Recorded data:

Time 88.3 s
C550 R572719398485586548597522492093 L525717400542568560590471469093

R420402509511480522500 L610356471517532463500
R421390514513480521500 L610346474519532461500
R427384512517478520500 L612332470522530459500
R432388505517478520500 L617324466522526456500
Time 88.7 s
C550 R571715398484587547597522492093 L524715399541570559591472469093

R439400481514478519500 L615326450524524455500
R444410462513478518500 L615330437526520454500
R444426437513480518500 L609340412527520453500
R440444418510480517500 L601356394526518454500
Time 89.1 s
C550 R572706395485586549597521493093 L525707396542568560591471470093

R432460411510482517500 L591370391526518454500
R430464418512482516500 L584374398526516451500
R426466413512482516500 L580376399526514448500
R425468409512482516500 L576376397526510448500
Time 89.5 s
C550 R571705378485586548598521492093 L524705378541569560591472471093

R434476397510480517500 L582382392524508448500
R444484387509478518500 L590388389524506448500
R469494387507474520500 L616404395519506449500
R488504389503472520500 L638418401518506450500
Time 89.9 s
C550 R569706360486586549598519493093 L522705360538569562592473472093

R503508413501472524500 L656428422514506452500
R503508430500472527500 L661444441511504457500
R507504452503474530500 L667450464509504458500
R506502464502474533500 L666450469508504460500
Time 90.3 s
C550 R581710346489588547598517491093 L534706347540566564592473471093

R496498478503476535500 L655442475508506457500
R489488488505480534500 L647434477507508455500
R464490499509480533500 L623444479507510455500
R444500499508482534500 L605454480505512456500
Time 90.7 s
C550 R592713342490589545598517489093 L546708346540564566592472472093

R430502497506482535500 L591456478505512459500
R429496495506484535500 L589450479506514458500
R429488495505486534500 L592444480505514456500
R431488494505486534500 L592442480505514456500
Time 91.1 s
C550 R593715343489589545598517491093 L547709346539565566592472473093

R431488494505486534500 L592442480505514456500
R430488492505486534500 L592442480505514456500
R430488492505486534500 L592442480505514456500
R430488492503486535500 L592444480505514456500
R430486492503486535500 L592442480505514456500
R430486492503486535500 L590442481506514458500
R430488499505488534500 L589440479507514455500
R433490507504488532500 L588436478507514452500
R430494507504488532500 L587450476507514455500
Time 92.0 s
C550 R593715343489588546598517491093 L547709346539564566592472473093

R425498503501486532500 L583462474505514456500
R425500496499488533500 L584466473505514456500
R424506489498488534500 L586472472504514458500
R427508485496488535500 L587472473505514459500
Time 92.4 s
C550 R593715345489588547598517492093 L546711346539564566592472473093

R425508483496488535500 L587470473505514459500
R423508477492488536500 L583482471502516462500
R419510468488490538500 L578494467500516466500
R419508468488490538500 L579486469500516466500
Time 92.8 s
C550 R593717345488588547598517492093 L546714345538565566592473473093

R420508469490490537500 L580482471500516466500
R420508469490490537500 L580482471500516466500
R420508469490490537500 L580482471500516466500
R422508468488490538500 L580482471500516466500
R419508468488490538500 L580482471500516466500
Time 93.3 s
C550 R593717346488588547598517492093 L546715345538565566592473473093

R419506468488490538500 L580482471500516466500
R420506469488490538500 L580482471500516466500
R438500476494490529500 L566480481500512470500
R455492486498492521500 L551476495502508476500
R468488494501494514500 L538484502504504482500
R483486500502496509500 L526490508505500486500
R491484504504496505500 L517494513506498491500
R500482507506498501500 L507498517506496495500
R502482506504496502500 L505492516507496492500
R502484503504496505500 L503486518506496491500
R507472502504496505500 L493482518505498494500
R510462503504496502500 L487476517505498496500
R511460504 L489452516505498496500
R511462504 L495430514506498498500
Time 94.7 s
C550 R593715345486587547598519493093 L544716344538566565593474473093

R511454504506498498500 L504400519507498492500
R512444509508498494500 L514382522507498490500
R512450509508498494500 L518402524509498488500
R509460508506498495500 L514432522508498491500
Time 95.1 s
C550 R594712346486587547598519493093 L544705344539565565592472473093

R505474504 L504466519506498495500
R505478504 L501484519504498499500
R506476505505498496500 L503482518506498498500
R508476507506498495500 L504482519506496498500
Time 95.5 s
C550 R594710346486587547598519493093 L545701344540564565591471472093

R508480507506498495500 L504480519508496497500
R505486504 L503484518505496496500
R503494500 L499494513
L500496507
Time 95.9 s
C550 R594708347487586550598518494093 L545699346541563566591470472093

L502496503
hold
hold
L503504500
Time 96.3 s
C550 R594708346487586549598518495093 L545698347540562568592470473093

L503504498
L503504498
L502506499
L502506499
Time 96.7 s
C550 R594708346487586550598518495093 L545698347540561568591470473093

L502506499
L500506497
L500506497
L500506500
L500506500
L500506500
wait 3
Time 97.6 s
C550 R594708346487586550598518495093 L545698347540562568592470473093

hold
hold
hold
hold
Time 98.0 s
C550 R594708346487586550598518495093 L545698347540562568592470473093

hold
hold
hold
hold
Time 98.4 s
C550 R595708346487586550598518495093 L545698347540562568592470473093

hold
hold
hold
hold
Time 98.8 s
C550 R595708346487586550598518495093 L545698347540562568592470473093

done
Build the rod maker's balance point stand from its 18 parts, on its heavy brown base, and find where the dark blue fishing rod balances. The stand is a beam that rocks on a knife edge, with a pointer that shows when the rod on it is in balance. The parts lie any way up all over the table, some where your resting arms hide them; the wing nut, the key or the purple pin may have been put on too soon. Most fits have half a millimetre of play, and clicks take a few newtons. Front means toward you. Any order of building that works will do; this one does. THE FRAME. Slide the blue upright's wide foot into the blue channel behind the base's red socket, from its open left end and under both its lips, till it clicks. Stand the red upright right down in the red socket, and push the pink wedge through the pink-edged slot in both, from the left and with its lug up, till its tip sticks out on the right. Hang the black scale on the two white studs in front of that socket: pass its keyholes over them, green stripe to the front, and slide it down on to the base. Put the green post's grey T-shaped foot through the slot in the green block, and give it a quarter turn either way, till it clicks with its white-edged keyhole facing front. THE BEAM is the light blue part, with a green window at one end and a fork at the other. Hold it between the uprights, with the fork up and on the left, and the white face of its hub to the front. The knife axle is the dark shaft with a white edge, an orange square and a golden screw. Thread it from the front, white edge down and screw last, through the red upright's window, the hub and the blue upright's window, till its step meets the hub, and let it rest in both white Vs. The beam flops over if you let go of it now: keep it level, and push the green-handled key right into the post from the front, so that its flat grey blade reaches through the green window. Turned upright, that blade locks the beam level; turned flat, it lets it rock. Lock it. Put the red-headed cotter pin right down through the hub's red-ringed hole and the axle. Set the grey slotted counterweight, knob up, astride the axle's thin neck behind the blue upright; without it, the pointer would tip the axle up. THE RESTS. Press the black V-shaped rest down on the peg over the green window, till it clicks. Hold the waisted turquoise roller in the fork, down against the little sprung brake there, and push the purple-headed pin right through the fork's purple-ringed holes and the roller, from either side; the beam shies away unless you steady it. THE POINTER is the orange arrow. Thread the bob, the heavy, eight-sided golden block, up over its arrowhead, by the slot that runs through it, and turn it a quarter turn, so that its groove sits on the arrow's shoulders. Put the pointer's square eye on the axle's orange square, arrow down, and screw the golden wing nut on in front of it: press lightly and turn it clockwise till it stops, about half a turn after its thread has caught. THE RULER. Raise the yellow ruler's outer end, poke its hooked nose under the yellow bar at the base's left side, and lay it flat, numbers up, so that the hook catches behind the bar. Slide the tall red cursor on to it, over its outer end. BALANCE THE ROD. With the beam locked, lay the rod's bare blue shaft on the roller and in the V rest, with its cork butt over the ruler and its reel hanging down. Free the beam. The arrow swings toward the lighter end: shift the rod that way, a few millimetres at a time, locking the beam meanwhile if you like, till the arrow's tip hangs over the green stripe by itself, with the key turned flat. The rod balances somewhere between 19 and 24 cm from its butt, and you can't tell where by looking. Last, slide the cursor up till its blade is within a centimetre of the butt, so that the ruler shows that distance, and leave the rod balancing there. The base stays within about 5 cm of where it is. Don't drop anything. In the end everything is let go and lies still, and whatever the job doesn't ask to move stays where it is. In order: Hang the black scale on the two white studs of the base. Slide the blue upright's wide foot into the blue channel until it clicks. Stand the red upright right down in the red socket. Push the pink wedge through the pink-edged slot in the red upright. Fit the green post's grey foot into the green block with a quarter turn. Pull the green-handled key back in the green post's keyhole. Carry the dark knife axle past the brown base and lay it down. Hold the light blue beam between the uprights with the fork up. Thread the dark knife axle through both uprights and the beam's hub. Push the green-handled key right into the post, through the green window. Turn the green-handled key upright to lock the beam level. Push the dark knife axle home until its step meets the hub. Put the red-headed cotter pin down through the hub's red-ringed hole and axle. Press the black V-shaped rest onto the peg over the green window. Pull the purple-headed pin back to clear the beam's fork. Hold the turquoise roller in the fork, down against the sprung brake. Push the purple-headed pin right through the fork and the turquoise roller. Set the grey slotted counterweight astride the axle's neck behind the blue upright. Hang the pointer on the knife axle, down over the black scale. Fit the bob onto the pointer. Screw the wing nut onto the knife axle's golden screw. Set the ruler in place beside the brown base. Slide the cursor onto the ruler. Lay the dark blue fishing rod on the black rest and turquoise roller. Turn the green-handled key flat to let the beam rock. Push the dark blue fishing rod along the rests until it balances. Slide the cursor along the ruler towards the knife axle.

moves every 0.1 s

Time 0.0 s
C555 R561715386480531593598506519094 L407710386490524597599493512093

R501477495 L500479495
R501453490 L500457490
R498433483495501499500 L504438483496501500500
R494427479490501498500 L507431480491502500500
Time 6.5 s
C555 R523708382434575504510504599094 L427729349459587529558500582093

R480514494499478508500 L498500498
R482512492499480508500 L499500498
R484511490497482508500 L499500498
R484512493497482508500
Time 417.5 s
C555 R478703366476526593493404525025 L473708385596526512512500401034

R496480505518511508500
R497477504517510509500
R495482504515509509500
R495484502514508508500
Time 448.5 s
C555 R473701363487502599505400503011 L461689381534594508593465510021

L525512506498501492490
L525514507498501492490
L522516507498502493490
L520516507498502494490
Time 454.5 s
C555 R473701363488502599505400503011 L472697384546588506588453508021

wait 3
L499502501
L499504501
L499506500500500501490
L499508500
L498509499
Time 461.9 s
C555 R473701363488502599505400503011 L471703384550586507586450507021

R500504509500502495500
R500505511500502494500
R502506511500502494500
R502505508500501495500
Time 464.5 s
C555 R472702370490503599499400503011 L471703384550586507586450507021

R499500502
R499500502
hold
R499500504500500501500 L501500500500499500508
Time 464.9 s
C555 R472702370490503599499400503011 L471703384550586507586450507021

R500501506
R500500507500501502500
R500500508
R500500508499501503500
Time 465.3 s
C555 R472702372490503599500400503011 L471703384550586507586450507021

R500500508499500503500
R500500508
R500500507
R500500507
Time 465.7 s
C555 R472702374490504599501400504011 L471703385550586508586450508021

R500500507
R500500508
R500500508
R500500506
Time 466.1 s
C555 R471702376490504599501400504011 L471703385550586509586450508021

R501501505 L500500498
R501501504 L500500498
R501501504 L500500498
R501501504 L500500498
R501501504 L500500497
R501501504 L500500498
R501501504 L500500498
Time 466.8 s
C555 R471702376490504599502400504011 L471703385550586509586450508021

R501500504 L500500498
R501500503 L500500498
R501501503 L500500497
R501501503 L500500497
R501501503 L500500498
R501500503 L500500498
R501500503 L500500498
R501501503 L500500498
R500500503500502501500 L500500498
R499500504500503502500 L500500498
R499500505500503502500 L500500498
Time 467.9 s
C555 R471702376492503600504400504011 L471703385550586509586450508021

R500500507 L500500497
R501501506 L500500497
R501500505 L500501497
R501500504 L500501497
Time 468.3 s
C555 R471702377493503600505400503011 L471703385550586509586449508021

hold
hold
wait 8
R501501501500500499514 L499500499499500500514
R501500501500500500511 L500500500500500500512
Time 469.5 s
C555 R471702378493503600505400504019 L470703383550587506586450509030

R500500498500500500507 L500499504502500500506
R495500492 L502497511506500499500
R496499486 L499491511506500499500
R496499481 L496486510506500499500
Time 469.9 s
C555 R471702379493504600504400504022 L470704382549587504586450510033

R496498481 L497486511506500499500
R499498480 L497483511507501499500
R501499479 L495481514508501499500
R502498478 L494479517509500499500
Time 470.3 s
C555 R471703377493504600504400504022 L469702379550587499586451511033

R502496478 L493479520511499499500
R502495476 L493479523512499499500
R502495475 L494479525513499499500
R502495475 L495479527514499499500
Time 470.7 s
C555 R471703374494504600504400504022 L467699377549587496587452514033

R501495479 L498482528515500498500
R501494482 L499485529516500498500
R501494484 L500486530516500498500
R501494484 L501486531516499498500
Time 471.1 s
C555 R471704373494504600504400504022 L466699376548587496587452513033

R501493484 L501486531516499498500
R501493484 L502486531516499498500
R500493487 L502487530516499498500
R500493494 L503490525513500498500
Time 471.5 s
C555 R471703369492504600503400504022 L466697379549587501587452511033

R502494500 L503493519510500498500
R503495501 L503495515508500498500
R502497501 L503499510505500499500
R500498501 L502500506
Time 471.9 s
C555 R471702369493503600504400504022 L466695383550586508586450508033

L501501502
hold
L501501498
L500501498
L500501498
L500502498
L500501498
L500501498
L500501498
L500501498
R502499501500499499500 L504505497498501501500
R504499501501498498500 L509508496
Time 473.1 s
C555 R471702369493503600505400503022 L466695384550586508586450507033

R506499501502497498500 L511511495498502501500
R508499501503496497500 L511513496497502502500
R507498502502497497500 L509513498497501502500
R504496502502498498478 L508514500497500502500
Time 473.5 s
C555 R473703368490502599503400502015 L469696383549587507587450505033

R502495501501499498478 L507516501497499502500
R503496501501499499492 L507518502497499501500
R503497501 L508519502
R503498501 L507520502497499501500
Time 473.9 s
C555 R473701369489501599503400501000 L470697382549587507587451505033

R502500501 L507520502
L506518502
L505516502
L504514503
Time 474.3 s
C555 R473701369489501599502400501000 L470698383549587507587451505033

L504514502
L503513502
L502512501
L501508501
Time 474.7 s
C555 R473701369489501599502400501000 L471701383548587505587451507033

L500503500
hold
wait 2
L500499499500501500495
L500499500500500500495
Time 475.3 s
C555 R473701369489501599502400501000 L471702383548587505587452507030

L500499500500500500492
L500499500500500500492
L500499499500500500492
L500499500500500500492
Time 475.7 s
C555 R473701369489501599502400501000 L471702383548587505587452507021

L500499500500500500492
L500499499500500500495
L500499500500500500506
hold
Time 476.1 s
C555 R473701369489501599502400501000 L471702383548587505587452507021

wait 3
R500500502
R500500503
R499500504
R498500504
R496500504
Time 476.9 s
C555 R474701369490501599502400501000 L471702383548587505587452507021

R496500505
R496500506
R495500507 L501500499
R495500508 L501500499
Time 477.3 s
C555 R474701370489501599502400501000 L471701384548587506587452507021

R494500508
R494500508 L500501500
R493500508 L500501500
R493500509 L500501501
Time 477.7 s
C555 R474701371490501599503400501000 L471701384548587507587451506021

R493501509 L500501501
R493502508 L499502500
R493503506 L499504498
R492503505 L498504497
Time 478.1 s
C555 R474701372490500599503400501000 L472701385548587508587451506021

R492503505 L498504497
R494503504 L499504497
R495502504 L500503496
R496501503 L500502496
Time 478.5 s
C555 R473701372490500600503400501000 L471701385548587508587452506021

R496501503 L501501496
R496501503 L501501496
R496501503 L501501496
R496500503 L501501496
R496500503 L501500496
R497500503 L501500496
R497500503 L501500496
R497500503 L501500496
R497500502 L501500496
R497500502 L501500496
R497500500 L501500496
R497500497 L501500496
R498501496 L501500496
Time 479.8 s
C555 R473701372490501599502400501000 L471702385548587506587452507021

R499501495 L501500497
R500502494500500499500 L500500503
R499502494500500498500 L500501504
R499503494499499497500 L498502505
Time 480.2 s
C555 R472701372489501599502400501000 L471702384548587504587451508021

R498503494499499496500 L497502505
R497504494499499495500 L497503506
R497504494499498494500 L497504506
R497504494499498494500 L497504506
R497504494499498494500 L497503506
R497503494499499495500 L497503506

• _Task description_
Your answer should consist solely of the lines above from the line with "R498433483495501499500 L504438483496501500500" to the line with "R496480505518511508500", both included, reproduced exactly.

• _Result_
R498433483495501499500 L504438483496501500500
R494427479490501498500 L507431480491502500500
Time 6.5 s
C555 R523708382434575504510504599094 L427729349459587529558500582093

R480514494499478508500 L498500498
R482512492499480508500 L499500498
R484511490497482508500 L499500498
R484512493497482508500
Time 417.5 s
C555 R478703366476526593493404525025 L473708385596526512512500401034

R496480505518511508500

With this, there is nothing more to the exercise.